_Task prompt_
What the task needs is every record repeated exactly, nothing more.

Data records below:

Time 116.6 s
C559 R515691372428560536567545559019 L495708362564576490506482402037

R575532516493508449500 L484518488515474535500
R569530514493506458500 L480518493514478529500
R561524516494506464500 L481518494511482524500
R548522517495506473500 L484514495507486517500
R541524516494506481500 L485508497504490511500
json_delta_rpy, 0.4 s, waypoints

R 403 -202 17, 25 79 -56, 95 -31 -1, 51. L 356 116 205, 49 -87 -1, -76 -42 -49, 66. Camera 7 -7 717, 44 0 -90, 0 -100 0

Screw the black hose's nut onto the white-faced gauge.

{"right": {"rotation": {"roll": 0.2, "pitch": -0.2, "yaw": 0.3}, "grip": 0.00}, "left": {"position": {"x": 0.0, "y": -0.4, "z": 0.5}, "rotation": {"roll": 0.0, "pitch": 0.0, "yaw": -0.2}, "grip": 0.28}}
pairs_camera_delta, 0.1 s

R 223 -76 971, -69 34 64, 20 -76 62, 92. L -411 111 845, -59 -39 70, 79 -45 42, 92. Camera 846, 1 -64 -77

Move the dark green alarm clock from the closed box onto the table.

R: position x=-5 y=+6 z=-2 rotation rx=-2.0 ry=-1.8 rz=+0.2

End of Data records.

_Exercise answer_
Time 116.6 s
C559 R515691372428560536567545559019 L495708362564576490506482402037

R575532516493508449500 L484518488515474535500
R569530514493506458500 L480518493514478529500
R561524516494506464500 L481518494511482524500
R548522517495506473500 L484514495507486517500
R541524516494506481500 L485508497504490511500
json_delta_rpy, 0.4 s, waypoints

R 403 -202 17, 25 79 -56, 95 -31 -1, 51. L 356 116 205, 49 -87 -1, -76 -42 -49, 66. Camera 7 -7 717, 44 0 -90, 0 -100 0

Screw the black hose's nut onto the white-faced gauge.

{"right": {"rotation": {"roll": 0.2, "pitch": -0.2, "yaw": 0.3}, "grip": 0.00}, "left": {"position": {"x": 0.0, "y": -0.4, "z": 0.5}, "rotation": {"roll": 0.0, "pitch": 0.0, "yaw": -0.2}, "grip": 0.28}}
pairs_camera_delta, 0.1 s

R 223 -76 971, -69 34 64, 20 -76 62, 92. L -411 111 845, -59 -39 70, 79 -45 42, 92. Camera 846, 1 -64 -77

Move the dark green alarm clock from the closed box onto the table.

R: position x=-5 y=+6 z=-2 rotation rx=-2.0 ry=-1.8 rz=+0.2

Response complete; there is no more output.